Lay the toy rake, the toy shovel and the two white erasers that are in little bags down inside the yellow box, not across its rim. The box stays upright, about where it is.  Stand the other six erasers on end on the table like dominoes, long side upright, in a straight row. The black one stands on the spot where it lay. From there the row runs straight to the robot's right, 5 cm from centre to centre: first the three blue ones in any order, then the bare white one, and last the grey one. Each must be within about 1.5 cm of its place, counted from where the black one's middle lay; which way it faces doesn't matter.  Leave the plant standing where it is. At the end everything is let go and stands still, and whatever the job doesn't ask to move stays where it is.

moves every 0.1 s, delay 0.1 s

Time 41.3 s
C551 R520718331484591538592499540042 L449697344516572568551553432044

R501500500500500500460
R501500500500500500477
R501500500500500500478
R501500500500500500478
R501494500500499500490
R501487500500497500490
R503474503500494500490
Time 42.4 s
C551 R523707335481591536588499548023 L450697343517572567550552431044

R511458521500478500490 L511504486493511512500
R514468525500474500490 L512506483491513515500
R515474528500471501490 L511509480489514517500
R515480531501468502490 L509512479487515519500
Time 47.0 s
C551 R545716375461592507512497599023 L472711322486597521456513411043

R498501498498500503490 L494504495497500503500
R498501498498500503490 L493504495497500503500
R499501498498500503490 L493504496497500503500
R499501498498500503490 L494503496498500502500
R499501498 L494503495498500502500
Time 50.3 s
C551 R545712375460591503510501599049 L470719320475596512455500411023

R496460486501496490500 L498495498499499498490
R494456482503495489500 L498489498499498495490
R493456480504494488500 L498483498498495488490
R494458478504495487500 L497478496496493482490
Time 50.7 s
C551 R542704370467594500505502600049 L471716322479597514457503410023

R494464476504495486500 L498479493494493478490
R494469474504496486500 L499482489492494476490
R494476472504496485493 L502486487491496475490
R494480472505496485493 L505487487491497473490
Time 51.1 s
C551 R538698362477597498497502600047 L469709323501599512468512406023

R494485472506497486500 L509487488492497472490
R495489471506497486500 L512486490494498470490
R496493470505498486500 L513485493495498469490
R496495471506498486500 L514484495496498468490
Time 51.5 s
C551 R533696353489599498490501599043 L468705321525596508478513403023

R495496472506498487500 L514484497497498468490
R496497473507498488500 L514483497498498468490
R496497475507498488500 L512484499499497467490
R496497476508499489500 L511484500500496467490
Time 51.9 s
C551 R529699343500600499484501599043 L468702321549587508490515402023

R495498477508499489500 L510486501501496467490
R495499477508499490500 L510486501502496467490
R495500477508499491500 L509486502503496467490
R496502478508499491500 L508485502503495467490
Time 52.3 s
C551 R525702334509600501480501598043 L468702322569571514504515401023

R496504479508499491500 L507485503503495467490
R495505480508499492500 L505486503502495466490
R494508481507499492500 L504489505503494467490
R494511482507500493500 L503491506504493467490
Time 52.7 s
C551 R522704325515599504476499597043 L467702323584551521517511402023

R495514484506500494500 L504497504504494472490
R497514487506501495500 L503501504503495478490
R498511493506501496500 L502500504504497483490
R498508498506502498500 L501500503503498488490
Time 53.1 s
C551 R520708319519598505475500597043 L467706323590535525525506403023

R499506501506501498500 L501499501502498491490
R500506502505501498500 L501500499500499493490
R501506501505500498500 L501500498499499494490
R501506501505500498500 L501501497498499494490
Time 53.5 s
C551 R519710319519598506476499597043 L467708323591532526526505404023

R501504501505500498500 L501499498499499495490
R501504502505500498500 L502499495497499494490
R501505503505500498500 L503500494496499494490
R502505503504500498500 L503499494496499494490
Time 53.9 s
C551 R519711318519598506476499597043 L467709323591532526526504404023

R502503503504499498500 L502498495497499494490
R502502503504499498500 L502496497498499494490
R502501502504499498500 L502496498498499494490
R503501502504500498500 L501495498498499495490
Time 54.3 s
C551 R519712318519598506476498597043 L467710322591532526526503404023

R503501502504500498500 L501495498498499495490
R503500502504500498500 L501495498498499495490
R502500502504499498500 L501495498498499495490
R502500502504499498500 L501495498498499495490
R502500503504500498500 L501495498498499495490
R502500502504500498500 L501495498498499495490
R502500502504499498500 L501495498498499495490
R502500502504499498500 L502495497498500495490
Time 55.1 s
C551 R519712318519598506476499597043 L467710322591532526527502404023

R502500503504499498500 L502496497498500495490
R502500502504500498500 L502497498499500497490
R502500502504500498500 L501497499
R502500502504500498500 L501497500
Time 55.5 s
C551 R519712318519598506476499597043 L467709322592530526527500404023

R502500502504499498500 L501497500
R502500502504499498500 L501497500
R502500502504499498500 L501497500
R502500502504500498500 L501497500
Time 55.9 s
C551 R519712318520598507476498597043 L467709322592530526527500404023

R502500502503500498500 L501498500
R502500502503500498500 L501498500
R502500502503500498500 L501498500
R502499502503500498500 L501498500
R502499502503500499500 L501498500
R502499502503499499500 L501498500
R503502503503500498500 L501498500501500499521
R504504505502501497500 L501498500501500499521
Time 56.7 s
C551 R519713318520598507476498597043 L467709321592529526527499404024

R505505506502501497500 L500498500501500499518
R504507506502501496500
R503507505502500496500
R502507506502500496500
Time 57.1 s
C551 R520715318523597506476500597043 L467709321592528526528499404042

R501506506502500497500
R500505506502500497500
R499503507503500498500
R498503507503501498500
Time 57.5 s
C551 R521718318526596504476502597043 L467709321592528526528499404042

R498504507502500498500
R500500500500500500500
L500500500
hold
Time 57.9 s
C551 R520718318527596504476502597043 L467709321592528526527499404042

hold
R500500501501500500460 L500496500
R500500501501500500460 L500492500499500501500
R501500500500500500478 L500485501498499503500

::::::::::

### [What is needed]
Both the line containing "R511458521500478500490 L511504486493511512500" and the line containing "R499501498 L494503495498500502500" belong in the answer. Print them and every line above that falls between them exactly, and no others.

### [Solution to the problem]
R511458521500478500490 L511504486493511512500
R514468525500474500490 L512506483491513515500
R515474528500471501490 L511509480489514517500
R515480531501468502490 L509512479487515519500
Time 47.0 s
C551 R545716375461592507512497599023 L472711322486597521456513411043

R498501498498500503490 L494504495497500503500
R498501498498500503490 L493504495497500503500
R499501498498500503490 L493504496497500503500
R499501498498500503490 L494503496498500502500
R499501498 L494503495498500502500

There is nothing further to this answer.